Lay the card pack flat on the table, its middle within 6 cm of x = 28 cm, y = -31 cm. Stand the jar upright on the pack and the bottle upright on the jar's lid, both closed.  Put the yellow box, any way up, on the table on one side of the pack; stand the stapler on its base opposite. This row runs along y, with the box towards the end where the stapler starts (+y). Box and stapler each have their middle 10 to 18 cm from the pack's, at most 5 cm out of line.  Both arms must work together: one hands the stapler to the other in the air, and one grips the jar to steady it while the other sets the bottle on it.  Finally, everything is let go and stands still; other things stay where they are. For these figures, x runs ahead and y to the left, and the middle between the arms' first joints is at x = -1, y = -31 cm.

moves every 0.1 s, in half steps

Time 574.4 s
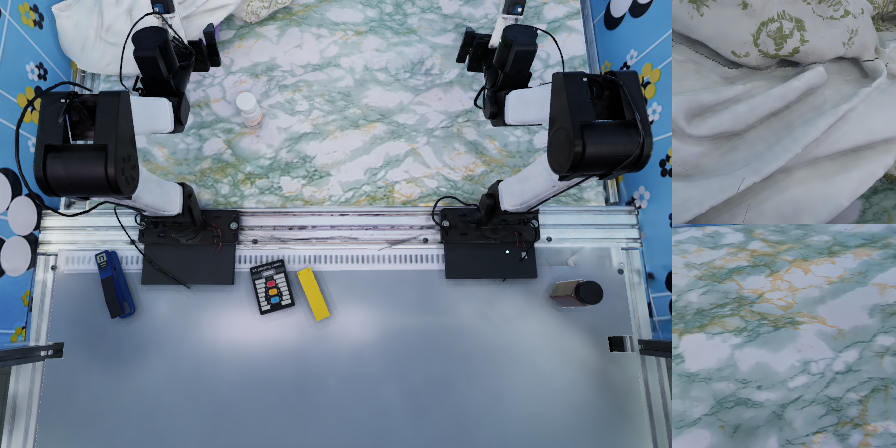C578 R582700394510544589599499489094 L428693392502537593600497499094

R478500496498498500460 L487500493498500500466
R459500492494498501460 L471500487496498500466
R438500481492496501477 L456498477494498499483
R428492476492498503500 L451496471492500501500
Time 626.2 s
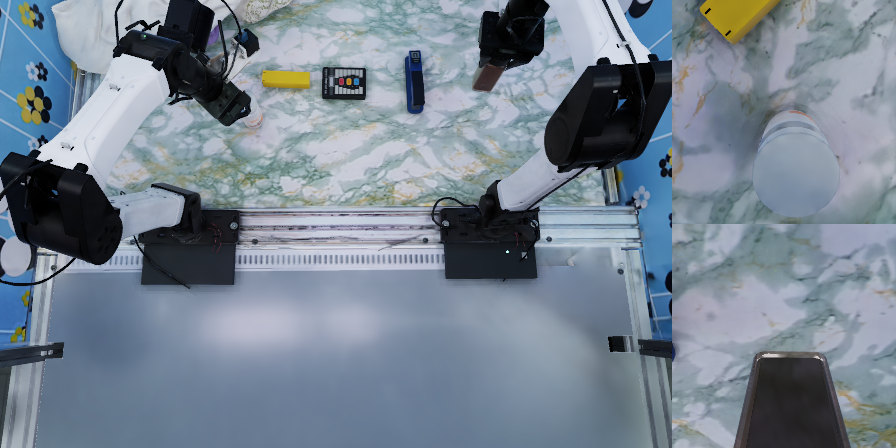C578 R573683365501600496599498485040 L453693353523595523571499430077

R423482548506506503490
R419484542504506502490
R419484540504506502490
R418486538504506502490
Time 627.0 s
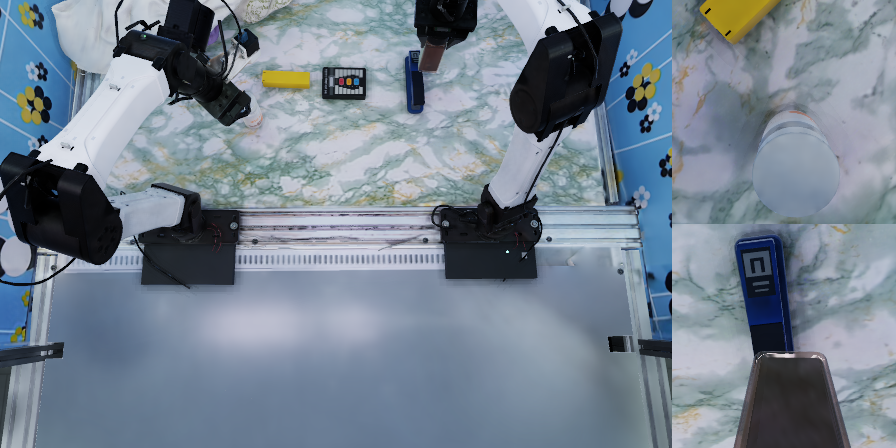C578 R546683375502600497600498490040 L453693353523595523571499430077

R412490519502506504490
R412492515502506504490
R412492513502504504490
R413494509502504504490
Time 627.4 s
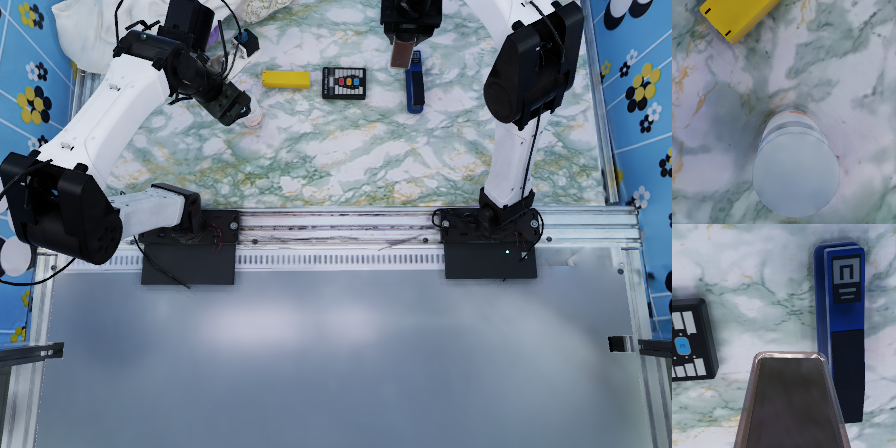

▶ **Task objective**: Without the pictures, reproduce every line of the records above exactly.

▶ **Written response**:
Lay the card pack flat on the table, its middle within 6 cm of x = 28 cm, y = -31 cm. Stand the jar upright on the pack and the bottle upright on the jar's lid, both closed.  Put the yellow box, any way up, on the table on one side of the pack; stand the stapler on its base opposite. This row runs along y, with the box towards the end where the stapler starts (+y). Box and stapler each have their middle 10 to 18 cm from the pack's, at most 5 cm out of line.  Both arms must work together: one hands the stapler to the other in the air, and one grips the jar to steady it while the other sets the bottle on it.  Finally, everything is let go and stands still; other things stay where they are. For these figures, x runs ahead and y to the left, and the middle between the arms' first joints is at x = -1, y = -31 cm.

moves every 0.1 s, in half steps

Time 574.4 s
C578 R582700394510544589599499489094 L428693392502537593600497499094

R478500496498498500460 L487500493498500500466
R459500492494498501460 L471500487496498500466
R438500481492496501477 L456498477494498499483
R428492476492498503500 L451496471492500501500
Time 626.2 s
C578 R573683365501600496599498485040 L453693353523595523571499430077

R423482548506506503490
R419484542504506502490
R419484540504506502490
R418486538504506502490
Time 627.0 s
C578 R546683375502600497600498490040 L453693353523595523571499430077

R412490519502506504490
R412492515502506504490
R412492513502504504490
R413494509502504504490
Time 627.4 s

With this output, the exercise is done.